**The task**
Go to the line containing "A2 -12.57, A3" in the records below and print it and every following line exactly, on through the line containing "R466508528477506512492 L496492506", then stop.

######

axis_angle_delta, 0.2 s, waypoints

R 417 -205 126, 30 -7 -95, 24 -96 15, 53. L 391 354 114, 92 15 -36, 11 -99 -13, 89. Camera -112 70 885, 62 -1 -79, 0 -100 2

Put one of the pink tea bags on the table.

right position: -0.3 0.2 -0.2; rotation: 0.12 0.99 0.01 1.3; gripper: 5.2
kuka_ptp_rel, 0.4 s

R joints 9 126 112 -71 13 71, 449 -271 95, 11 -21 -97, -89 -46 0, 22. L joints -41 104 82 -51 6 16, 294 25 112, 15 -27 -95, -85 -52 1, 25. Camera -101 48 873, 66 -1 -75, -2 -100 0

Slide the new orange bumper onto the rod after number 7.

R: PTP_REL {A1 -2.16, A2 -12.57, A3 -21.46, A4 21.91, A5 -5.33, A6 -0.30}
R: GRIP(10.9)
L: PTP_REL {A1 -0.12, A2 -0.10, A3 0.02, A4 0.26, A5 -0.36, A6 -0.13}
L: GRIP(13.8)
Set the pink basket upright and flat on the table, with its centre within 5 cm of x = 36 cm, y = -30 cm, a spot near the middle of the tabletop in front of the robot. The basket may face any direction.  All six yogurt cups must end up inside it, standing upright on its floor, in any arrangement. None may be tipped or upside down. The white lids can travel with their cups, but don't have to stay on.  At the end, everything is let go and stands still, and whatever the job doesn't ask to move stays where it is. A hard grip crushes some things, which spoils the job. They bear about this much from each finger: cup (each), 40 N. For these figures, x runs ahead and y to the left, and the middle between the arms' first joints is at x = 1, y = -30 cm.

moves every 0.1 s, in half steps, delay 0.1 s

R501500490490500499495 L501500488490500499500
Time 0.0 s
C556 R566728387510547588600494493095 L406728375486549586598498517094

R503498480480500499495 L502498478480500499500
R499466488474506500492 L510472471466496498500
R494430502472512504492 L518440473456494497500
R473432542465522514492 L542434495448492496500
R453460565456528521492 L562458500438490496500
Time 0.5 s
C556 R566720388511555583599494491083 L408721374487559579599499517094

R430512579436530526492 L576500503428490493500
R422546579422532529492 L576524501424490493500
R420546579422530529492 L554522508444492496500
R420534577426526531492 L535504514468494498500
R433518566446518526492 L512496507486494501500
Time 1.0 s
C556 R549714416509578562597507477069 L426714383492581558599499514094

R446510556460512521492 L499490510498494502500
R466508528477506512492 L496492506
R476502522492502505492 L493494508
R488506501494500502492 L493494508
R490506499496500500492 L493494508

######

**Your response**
R: PTP_REL {A1 -2.16, A2 -12.57, A3 -21.46, A4 21.91, A5 -5.33, A6 -0.30}
R: GRIP(10.9)
L: PTP_REL {A1 -0.12, A2 -0.10, A3 0.02, A4 0.26, A5 -0.36, A6 -0.13}
L: GRIP(13.8)
Set the pink basket upright and flat on the table, with its centre within 5 cm of x = 36 cm, y = -30 cm, a spot near the middle of the tabletop in front of the robot. The basket may face any direction.  All six yogurt cups must end up inside it, standing upright on its floor, in any arrangement. None may be tipped or upside down. The white lids can travel with their cups, but don't have to stay on.  At the end, everything is let go and stands still, and whatever the job doesn't ask to move stays where it is. A hard grip crushes some things, which spoils the job. They bear about this much from each finger: cup (each), 40 N. For these figures, x runs ahead and y to the left, and the middle between the arms' first joints is at x = 1, y = -30 cm.

moves every 0.1 s, in half steps, delay 0.1 s

R501500490490500499495 L501500488490500499500
Time 0.0 s
C556 R566728387510547588600494493095 L406728375486549586598498517094

R503498480480500499495 L502498478480500499500
R499466488474506500492 L510472471466496498500
R494430502472512504492 L518440473456494497500
R473432542465522514492 L542434495448492496500
R453460565456528521492 L562458500438490496500
Time 0.5 s
C556 R566720388511555583599494491083 L408721374487559579599499517094

R430512579436530526492 L576500503428490493500
R422546579422532529492 L576524501424490493500
R420546579422530529492 L554522508444492496500
R420534577426526531492 L535504514468494498500
R433518566446518526492 L512496507486494501500
Time 1.0 s
C556 R549714416509578562597507477069 L426714383492581558599499514094

R446510556460512521492 L499490510498494502500
R466508528477506512492 L496492506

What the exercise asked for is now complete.